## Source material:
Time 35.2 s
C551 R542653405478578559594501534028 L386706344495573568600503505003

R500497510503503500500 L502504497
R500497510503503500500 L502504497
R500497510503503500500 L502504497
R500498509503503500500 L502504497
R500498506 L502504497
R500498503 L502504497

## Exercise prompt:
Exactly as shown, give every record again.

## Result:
Time 35.2 s
C551 R542653405478578559594501534028 L386706344495573568600503505003

R500497510503503500500 L502504497
R500497510503503500500 L502504497
R500497510503503500500 L502504497
R500498509503503500500 L502504497
R500498506 L502504497
R500498503 L502504497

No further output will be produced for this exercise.